“Alguma poesia”: Drummond e o Brasil de hoje

“Alguma poesia”: Drummond e o Brasil de hoje

A grandeza da produção literária de Carlos Drummond de Andrade é de tal magnitude que permite, além do deleite intelectual, a explicação das diversas faces do país em variados momentos históricos, muito além do momento em que determinado livro do autor mineiro tenha sido escrito. “Alguma poesia”, obra de 1930, permite refletir, com base em alguns de seus poemas, sobre a complexa situação vivenciada atualmente pela sociedade brasileira.

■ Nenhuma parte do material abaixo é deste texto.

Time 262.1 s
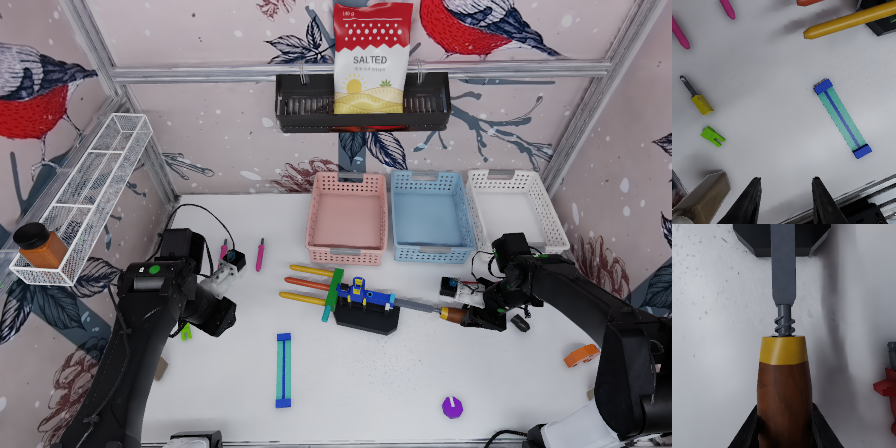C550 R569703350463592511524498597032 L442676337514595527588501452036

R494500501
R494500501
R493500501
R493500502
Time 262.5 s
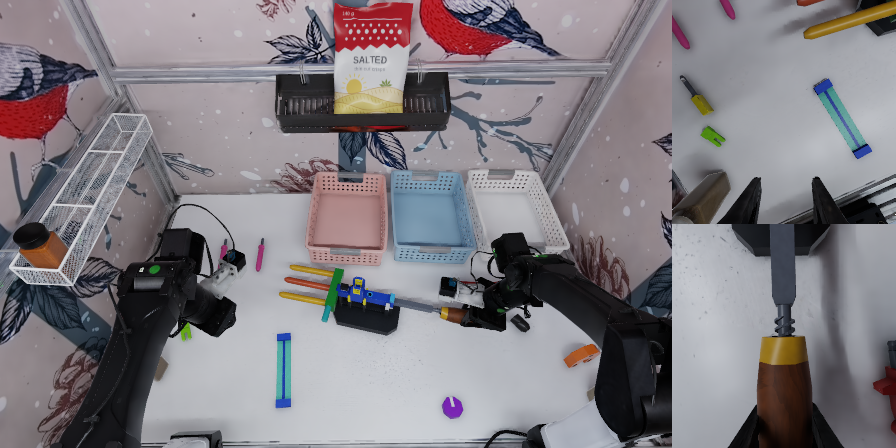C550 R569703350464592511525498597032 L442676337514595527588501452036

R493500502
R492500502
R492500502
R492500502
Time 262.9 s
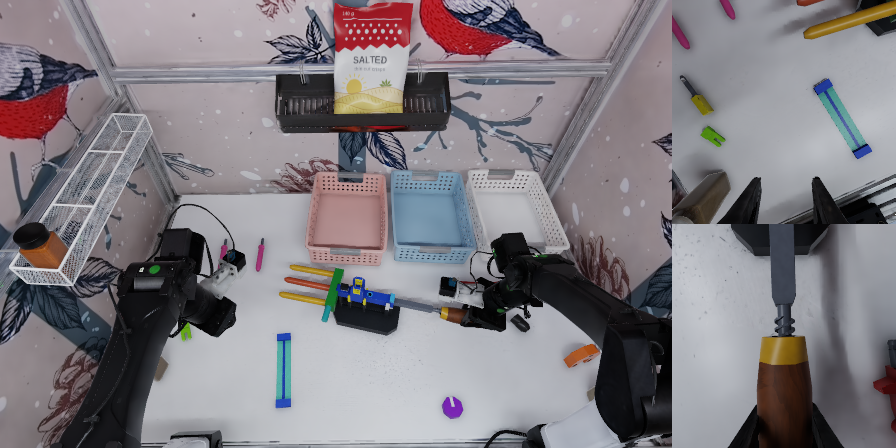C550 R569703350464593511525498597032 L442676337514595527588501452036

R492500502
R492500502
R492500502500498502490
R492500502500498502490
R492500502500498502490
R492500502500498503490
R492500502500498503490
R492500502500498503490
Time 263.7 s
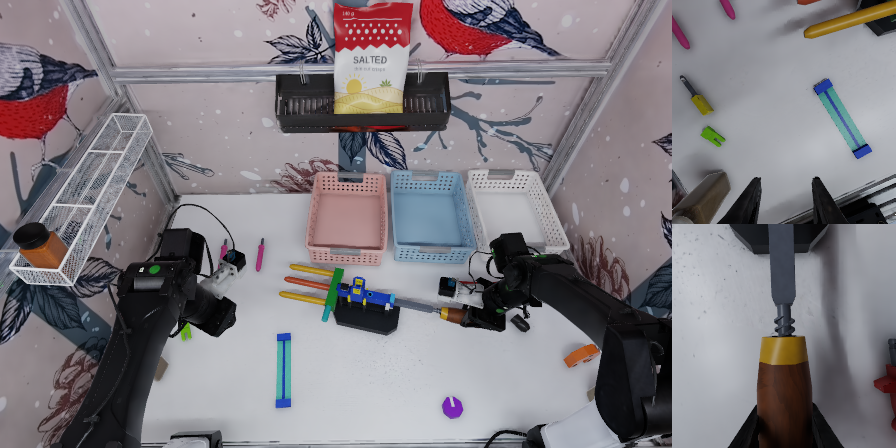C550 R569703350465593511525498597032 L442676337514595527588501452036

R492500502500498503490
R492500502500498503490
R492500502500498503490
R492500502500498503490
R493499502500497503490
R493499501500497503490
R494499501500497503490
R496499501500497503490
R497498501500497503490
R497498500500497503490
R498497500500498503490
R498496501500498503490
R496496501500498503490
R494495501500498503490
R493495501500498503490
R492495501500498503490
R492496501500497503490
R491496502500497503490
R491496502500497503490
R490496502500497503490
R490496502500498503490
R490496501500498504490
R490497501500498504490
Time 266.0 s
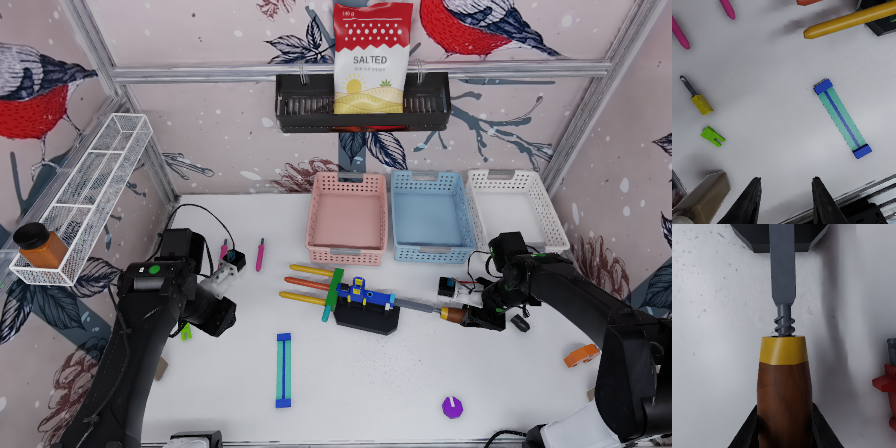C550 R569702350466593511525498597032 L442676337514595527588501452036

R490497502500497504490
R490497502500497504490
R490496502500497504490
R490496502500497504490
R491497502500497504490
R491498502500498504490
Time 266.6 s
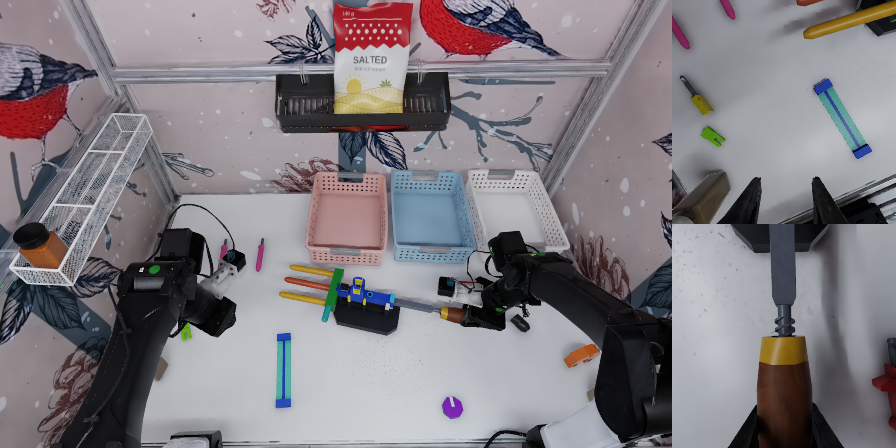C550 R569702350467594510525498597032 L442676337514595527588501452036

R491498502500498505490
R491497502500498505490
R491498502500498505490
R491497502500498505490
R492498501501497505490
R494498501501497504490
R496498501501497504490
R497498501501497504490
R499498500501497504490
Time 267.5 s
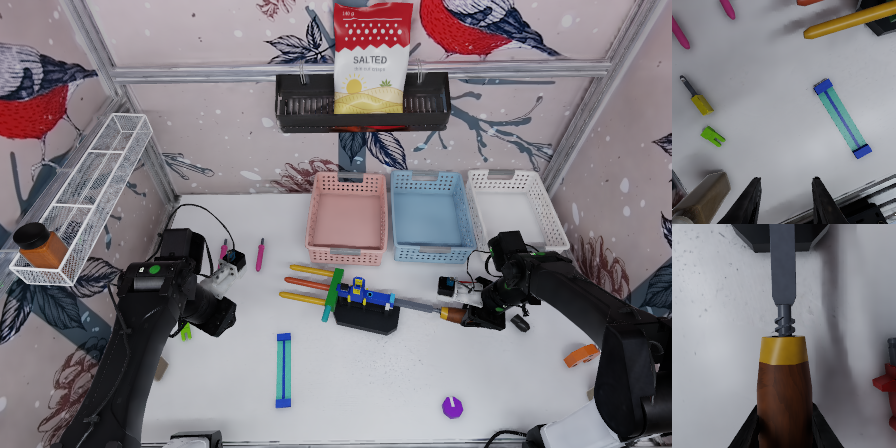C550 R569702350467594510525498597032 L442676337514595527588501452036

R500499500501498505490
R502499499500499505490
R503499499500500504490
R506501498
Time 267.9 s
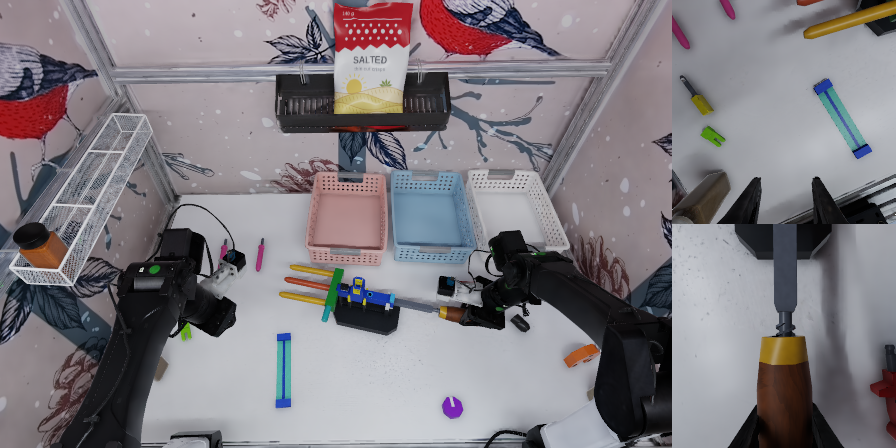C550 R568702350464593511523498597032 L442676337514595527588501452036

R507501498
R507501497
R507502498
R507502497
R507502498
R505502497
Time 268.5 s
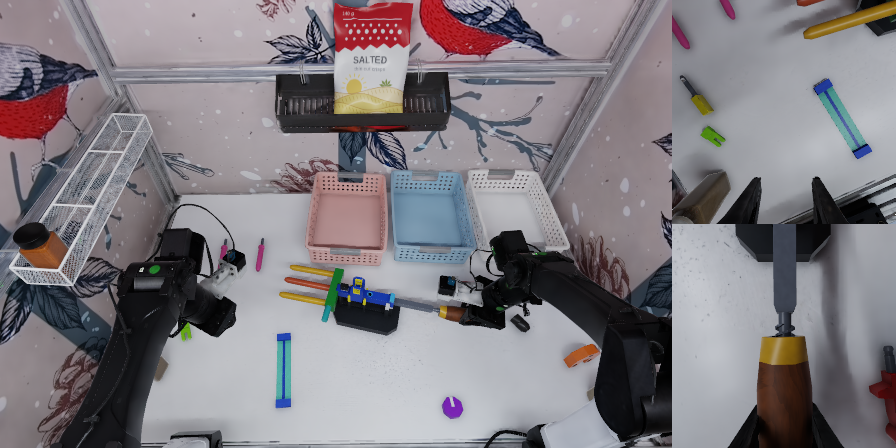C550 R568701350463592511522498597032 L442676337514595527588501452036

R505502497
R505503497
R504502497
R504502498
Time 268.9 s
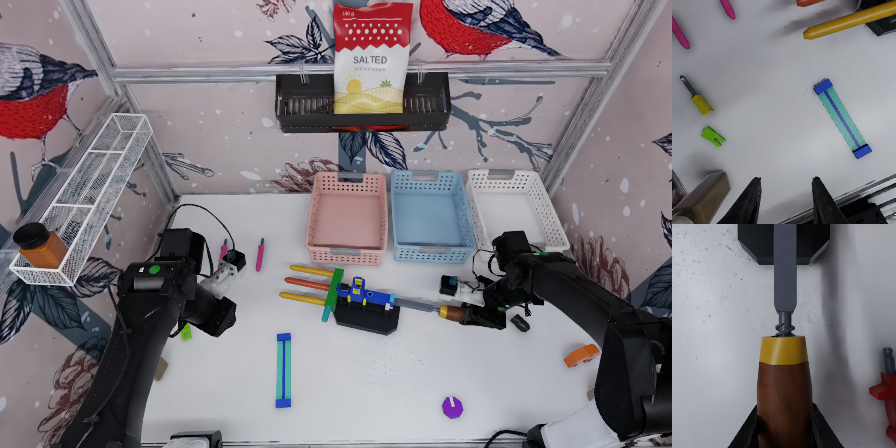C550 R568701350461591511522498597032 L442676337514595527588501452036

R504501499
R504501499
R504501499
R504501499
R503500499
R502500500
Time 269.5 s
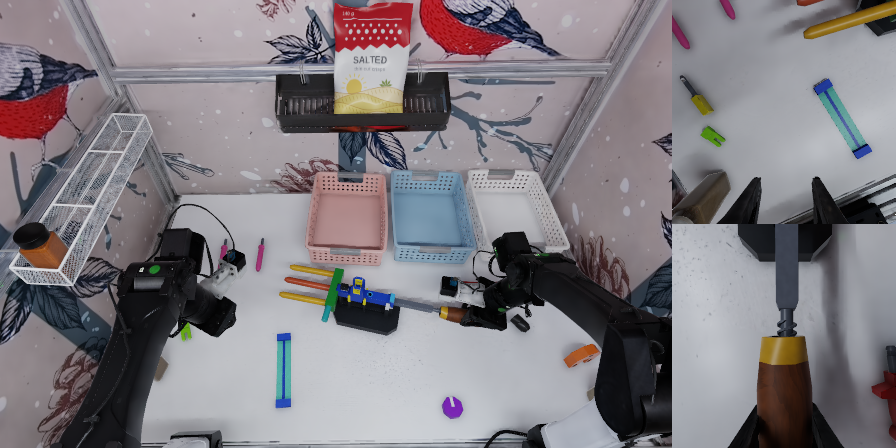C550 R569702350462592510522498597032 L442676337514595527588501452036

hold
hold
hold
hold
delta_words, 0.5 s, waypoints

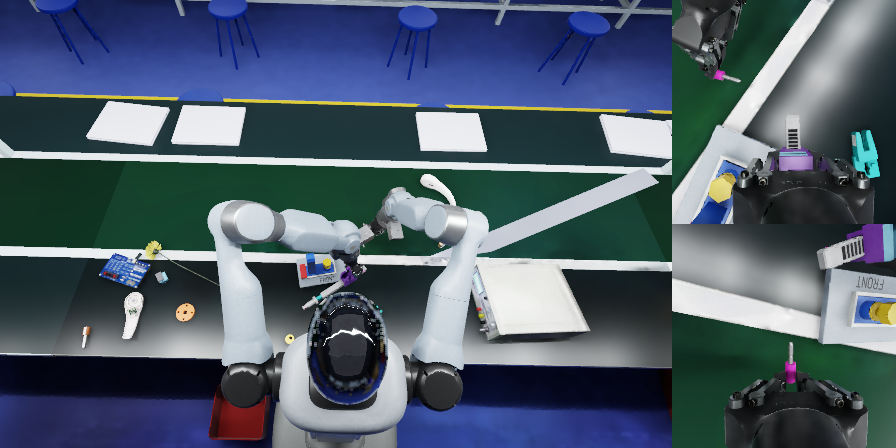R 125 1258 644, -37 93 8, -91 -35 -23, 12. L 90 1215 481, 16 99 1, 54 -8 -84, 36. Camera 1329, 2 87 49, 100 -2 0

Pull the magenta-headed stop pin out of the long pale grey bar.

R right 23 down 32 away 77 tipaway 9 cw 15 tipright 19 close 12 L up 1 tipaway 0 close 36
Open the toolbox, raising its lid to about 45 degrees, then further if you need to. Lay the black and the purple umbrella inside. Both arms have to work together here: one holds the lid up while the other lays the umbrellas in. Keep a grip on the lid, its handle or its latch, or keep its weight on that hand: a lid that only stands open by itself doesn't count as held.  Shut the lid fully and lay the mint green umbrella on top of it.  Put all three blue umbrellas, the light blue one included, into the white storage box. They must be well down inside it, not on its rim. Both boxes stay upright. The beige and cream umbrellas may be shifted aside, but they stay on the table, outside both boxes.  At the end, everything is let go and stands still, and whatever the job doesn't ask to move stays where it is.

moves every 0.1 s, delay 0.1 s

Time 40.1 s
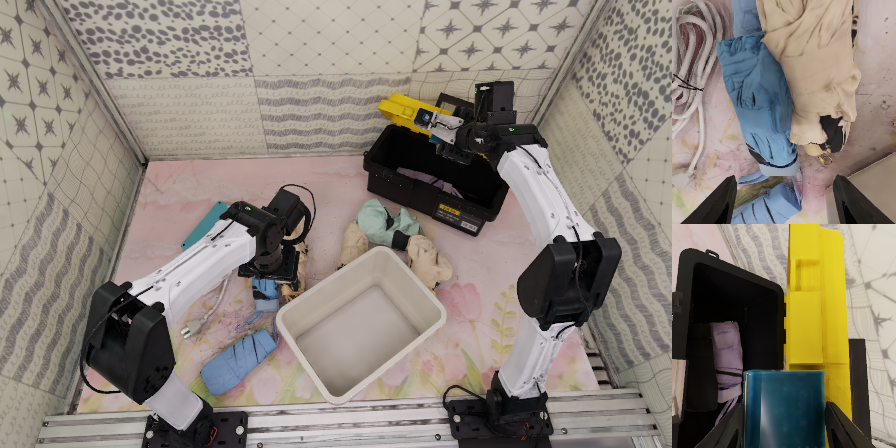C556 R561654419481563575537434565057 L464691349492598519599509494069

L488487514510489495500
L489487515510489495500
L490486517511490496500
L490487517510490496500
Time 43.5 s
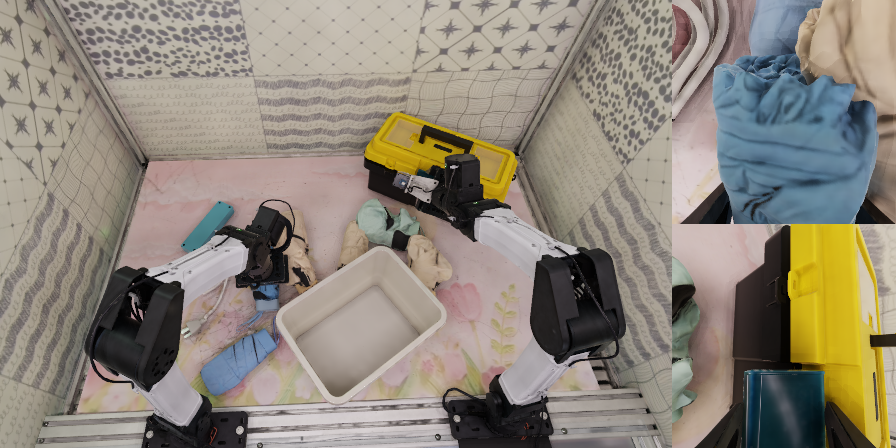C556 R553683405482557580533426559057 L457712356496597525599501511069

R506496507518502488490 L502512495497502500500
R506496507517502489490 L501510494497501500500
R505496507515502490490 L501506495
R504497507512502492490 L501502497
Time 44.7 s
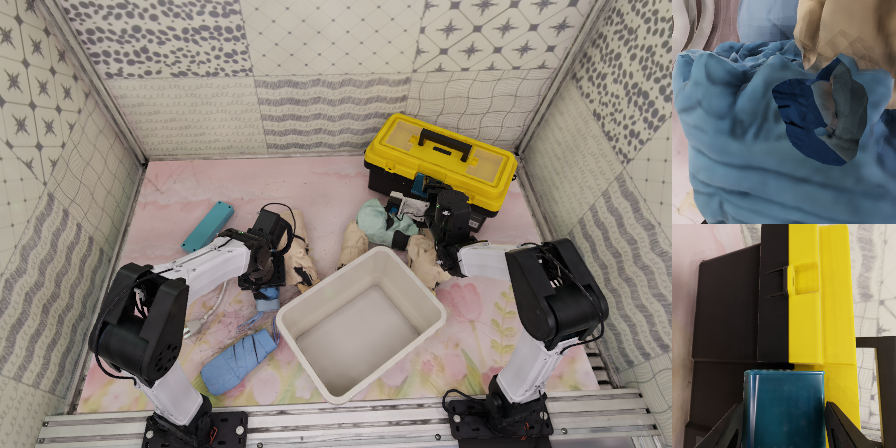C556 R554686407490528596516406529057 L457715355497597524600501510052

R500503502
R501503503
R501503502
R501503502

“Deus vela o sono e o sonho dos brasileiros. / Mas eles acordam e brigam de novo” (poema ‘Outubro 1930’). O clima de animosidade entre os compatriotas tem crescido há vários anos no Brasil e nada indica que vá arrefecer até o pleito presidencial de 2022. Ao contrário, parece cada vez mais evidente a impossibilidade de diálogo entre as correntes que expressam diversas visões de mundo socialmente. Viabilizar algum campo de convergência para a construção de um projeto de reestruturação do país é o grande desafio do próximo presidente da República.

“Eu estava sonhando… / E há em todas as consciências um cartaz amarelo: / ‘Neste país é proibido sonhar” (poema ‘Sentimental’). A falta de esperança é característica marcante do brasileiro em 2021. Há pouco mais de quinze anos, aliás, quando a onda de escândalos de corrupção sistemática começou a ser exposta pela imprensa, de forma recorrente, em governos de esquerda e de direita, vislumbrar um futuro com melhores condições de vida e um ambiente público mais decente, passou a demandar imaginação mais fértil, beirando a ingenuidade.

“Ora, afinal a vida é um bruto romance / e nós vivemos folhetins sem o saber” (poema ‘Sweet home’). O caráter novelesco da realidade brasileira é mais surpreendente que a ficção. Entre a construção e a destruição da respectiva imagem como herói ou vilão, três figuras aparecem em cena: Lula, Bolsonaro e Moro. Ainda que outros atores possam surgir no enredo e assumir eventual protagonismo, as paixões do eleitorado resumem-se atualmente a acompanhar a trajetória das personagens mencionadas e o desenrolar dos capítulos da história folhetinesca que desaguará nas eleições de 2022.

“Um novo, claro Brasil / surge, indeciso, da pólvora. / Meu Deus, tomai conta de nós” (poema ‘Outubro 1930’). Embora o horizonte pareça nublado, dada a tempestade que tomou conta da vida social nos últimos anos e a promessa de chuvas e trovoadas no curto prazo, sempre há a busca de uma nesga de luz no futuro da nação. Para que o firmamento surja de modo resplandecente a médio e longo prazos, porém, é necessário que a sociedade civil, por meio das instituições democráticas, redefina as premissas que constituem os fundamentos do país, por meio de retórica não divisiva e projetos que incluam os cidadãos olhando para o mesmo ponto. A postura maniqueísta adotada há tempos no campo político, distinguindo a comunidade brasileira entre ‘nós’ e ‘eles’, tem intoxicado a convivência e impossibilitado qualquer visão nacional.

A qualidade artística da obra de Drummond transformou-a em clássico da literatura nacional. Tal atributo, por definição, faz com que as palavras do autor mineiro toquem a sensibilidade de qualquer indivíduo, independentemente do tempo e do espaço em que o leitor esteja. É o que se aplica ao caso: somente a genialidade do poeta de Itabira, mais de oitenta anos depois de manifestada, é capaz de levar alguma poesia ao duro cotidiano brasileiro de 2021.

Elton Duarte Batalha é professor de Direito, pesquisador do Centro Mackenzie de Liberdade Econômica da Universidade Presbiteriana Mackenzie, advogado e doutor em Direito pela USP.